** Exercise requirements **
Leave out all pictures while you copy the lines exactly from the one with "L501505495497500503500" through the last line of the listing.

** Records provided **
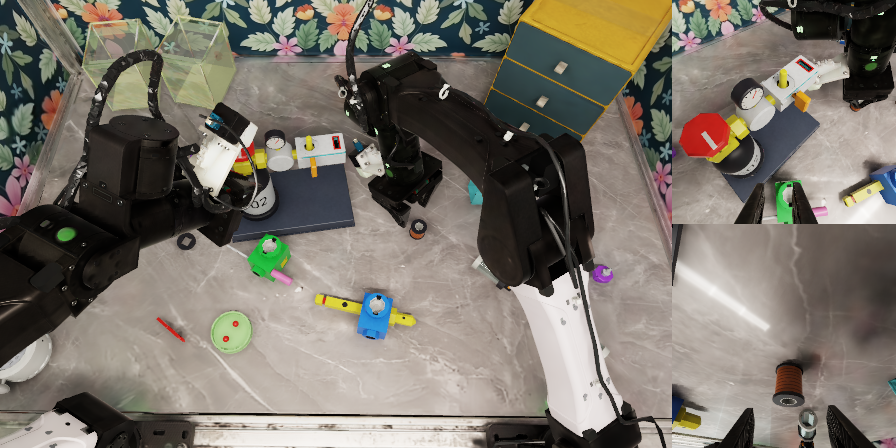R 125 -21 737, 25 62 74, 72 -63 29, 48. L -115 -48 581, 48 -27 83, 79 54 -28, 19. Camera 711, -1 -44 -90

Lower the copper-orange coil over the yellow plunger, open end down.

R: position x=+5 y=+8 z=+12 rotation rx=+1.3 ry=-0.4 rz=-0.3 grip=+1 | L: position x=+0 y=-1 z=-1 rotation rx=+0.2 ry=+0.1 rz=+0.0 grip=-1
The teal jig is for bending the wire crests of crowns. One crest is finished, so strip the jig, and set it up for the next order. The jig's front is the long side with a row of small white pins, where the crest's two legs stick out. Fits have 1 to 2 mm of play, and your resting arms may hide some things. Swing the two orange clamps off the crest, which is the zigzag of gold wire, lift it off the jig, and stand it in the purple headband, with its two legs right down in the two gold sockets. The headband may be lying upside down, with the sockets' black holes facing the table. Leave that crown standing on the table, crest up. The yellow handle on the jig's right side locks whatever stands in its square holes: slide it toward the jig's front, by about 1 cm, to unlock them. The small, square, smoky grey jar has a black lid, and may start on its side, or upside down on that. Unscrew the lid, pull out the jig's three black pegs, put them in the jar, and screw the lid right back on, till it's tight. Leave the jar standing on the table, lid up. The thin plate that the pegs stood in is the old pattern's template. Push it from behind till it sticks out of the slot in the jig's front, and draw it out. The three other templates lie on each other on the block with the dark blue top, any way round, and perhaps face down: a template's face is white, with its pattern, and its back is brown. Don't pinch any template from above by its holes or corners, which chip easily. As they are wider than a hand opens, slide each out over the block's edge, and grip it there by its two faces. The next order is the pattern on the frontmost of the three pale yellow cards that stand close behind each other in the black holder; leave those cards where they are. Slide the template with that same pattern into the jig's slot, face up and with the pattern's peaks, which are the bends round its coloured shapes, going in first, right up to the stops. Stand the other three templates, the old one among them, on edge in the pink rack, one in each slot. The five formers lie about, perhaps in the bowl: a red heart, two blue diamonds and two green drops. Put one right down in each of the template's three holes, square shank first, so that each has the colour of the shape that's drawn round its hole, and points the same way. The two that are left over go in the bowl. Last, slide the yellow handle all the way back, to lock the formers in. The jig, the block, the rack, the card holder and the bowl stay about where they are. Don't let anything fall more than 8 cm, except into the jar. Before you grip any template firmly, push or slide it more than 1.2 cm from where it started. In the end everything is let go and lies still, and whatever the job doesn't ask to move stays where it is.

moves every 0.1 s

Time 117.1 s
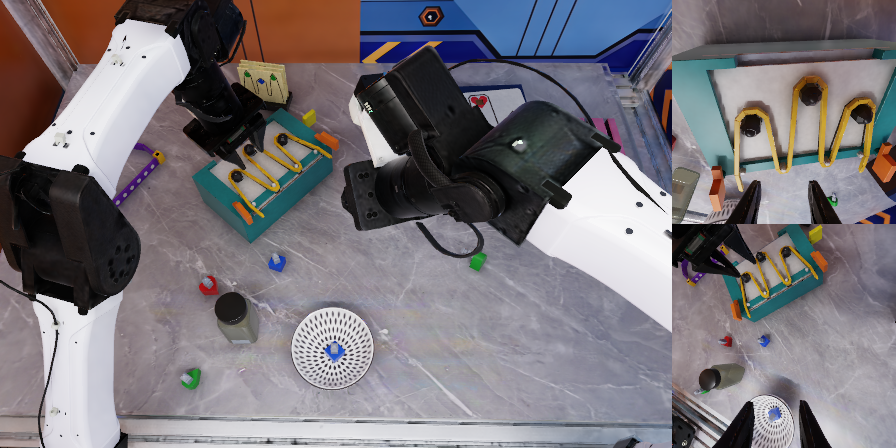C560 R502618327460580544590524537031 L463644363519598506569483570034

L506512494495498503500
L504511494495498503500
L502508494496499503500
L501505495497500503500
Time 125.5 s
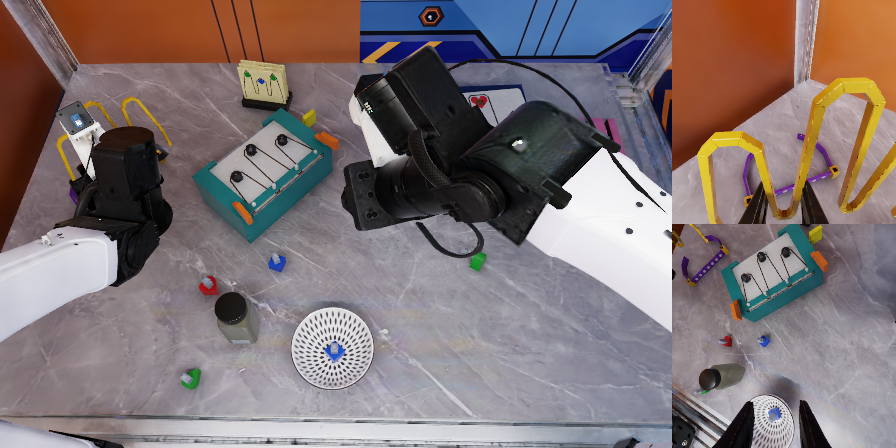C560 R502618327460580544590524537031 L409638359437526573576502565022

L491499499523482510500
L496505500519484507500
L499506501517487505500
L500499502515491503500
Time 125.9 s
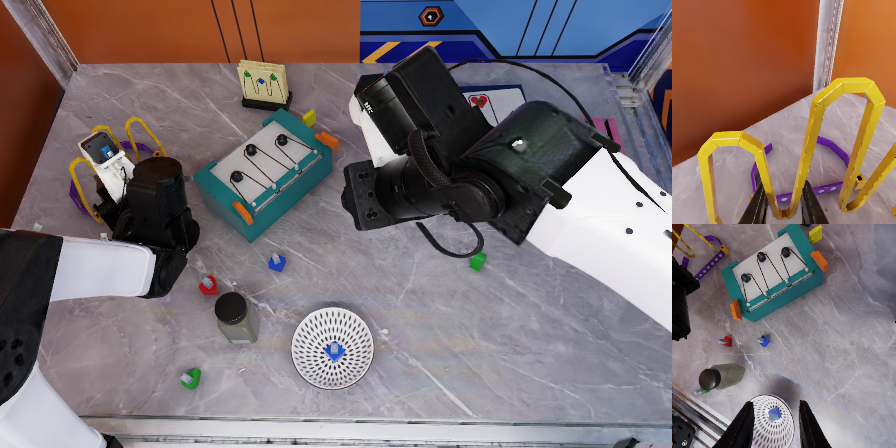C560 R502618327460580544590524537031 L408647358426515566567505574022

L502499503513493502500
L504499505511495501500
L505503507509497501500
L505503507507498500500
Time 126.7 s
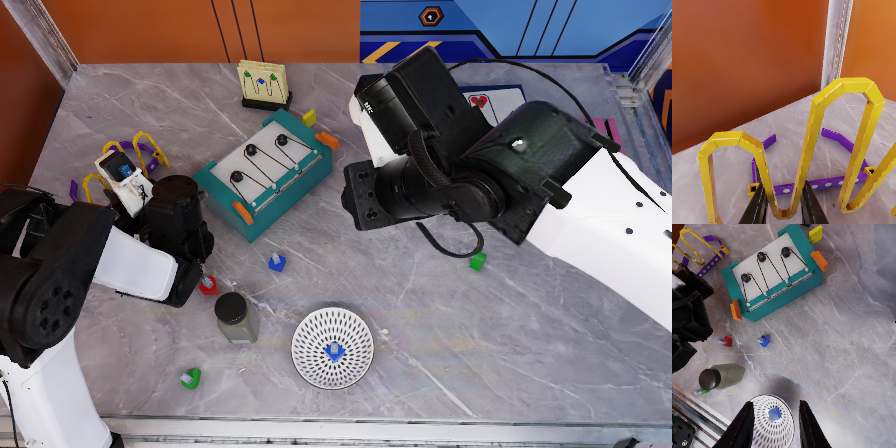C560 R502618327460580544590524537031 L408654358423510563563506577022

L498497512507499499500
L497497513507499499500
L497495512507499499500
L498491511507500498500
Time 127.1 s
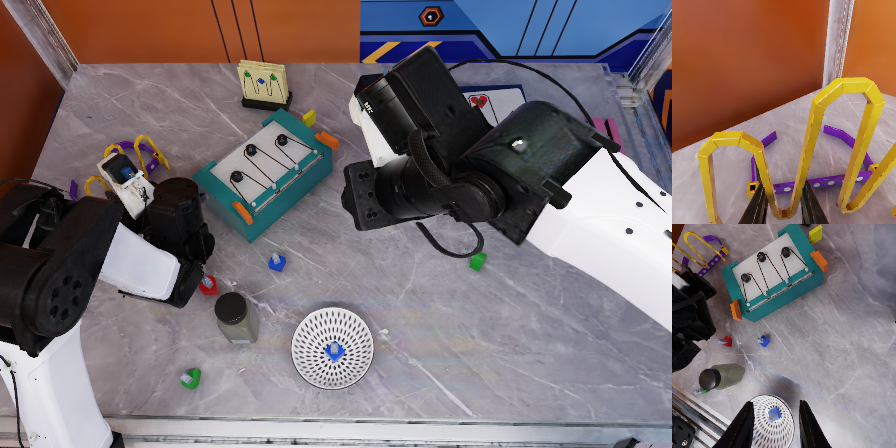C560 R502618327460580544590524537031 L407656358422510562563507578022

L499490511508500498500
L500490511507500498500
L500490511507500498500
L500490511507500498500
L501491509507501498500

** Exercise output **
L501505495497500503500
Time 125.5 s
C560 R502618327460580544590524537031 L409638359437526573576502565022

L491499499523482510500
L496505500519484507500
L499506501517487505500
L500499502515491503500
Time 125.9 s
C560 R502618327460580544590524537031 L408647358426515566567505574022

L502499503513493502500
L504499505511495501500
L505503507509497501500
L505503507507498500500
Time 126.7 s
C560 R502618327460580544590524537031 L408654358423510563563506577022

L498497512507499499500
L497497513507499499500
L497495512507499499500
L498491511507500498500
Time 127.1 s
C560 R502618327460580544590524537031 L407656358422510562563507578022

L499490511508500498500
L500490511507500498500
L500490511507500498500
L500490511507500498500
L501491509507501498500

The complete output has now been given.